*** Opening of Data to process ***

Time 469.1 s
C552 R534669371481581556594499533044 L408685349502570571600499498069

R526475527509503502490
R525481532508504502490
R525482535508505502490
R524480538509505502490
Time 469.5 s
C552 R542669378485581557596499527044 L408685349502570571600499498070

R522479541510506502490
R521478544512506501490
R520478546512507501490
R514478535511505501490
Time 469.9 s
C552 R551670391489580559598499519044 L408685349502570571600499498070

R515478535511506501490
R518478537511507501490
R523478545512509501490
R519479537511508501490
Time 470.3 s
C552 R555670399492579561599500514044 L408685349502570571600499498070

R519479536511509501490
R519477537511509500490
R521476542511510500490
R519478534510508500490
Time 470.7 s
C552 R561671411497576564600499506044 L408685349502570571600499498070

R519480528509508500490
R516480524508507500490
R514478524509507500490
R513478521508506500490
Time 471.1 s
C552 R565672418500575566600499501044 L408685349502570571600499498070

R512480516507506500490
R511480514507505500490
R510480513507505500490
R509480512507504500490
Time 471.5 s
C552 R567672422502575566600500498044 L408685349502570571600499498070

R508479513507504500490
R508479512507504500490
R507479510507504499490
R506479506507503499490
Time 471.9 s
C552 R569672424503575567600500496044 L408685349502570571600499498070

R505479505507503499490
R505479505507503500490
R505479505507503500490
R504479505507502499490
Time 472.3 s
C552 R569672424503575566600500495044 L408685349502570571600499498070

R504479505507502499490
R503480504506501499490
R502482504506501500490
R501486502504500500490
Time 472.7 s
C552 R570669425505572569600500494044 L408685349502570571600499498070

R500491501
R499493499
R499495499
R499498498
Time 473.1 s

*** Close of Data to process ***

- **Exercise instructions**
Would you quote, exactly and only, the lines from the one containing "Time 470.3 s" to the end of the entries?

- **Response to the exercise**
Time 470.3 s
C552 R555670399492579561599500514044 L408685349502570571600499498070

R519479536511509501490
R519477537511509500490
R521476542511510500490
R519478534510508500490
Time 470.7 s
C552 R561671411497576564600499506044 L408685349502570571600499498070

R519480528509508500490
R516480524508507500490
R514478524509507500490
R513478521508506500490
Time 471.1 s
C552 R565672418500575566600499501044 L408685349502570571600499498070

R512480516507506500490
R511480514507505500490
R510480513507505500490
R509480512507504500490
Time 471.5 s
C552 R567672422502575566600500498044 L408685349502570571600499498070

R508479513507504500490
R508479512507504500490
R507479510507504499490
R506479506507503499490
Time 471.9 s
C552 R569672424503575567600500496044 L408685349502570571600499498070

R505479505507503499490
R505479505507503500490
R505479505507503500490
R504479505507502499490
Time 472.3 s
C552 R569672424503575566600500495044 L408685349502570571600499498070

R504479505507502499490
R503480504506501499490
R502482504506501500490
R501486502504500500490
Time 472.7 s
C552 R570669425505572569600500494044 L408685349502570571600499498070

R500491501
R499493499
R499495499
R499498498
Time 473.1 s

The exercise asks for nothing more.